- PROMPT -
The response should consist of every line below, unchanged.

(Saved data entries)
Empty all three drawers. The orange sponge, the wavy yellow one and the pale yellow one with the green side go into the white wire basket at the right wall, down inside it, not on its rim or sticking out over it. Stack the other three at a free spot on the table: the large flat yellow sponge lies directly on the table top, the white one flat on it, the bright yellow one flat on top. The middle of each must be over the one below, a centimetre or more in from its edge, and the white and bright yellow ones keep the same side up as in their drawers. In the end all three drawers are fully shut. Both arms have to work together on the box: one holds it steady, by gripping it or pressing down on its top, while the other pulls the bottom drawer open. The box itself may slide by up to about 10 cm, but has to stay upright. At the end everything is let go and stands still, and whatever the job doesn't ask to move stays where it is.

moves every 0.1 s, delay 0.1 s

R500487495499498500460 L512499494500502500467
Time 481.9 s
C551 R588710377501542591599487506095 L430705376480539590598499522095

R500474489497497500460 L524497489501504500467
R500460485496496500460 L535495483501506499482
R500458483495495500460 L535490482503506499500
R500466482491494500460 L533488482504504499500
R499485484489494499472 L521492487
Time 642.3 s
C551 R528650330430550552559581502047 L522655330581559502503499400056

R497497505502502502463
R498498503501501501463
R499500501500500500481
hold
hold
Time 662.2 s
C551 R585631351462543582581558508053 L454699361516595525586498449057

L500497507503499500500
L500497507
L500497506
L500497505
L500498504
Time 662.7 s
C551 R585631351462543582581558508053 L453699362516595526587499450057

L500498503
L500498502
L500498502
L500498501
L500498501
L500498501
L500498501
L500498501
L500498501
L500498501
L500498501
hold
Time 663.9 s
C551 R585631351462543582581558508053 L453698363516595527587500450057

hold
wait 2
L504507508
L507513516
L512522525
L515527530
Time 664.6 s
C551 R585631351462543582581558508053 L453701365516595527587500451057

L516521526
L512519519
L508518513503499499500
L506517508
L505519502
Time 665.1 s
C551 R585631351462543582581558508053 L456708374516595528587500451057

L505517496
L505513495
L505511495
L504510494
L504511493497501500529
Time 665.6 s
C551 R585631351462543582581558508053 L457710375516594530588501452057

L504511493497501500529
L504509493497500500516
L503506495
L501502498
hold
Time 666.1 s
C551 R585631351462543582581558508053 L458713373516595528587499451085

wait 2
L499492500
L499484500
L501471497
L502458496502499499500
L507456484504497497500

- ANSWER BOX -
Empty all three drawers. The orange sponge, the wavy yellow one and the pale yellow one with the green side go into the white wire basket at the right wall, down inside it, not on its rim or sticking out over it. Stack the other three at a free spot on the table: the large flat yellow sponge lies directly on the table top, the white one flat on it, the bright yellow one flat on top. The middle of each must be over the one below, a centimetre or more in from its edge, and the white and bright yellow ones keep the same side up as in their drawers. In the end all three drawers are fully shut. Both arms have to work together on the box: one holds it steady, by gripping it or pressing down on its top, while the other pulls the bottom drawer open. The box itself may slide by up to about 10 cm, but has to stay upright. At the end everything is let go and stands still, and whatever the job doesn't ask to move stays where it is.

moves every 0.1 s, delay 0.1 s

R500487495499498500460 L512499494500502500467
Time 481.9 s
C551 R588710377501542591599487506095 L430705376480539590598499522095

R500474489497497500460 L524497489501504500467
R500460485496496500460 L535495483501506499482
R500458483495495500460 L535490482503506499500
R500466482491494500460 L533488482504504499500
R499485484489494499472 L521492487
Time 642.3 s
C551 R528650330430550552559581502047 L522655330581559502503499400056

R497497505502502502463
R498498503501501501463
R499500501500500500481
hold
hold
Time 662.2 s
C551 R585631351462543582581558508053 L454699361516595525586498449057

L500497507503499500500
L500497507
L500497506
L500497505
L500498504
Time 662.7 s
C551 R585631351462543582581558508053 L453699362516595526587499450057

L500498503
L500498502
L500498502
L500498501
L500498501
L500498501
L500498501
L500498501
L500498501
L500498501
L500498501
hold
Time 663.9 s
C551 R585631351462543582581558508053 L453698363516595527587500450057

hold
wait 2
L504507508
L507513516
L512522525
L515527530
Time 664.6 s
C551 R585631351462543582581558508053 L453701365516595527587500451057

L516521526
L512519519
L508518513503499499500
L506517508
L505519502
Time 665.1 s
C551 R585631351462543582581558508053 L456708374516595528587500451057

L505517496
L505513495
L505511495
L504510494
L504511493497501500529
Time 665.6 s
C551 R585631351462543582581558508053 L457710375516594530588501452057

L504511493497501500529
L504509493497500500516
L503506495
L501502498
hold
Time 666.1 s
C551 R585631351462543582581558508053 L458713373516595528587499451085

wait 2
L499492500
L499484500
L501471497
L502458496502499499500
L507456484504497497500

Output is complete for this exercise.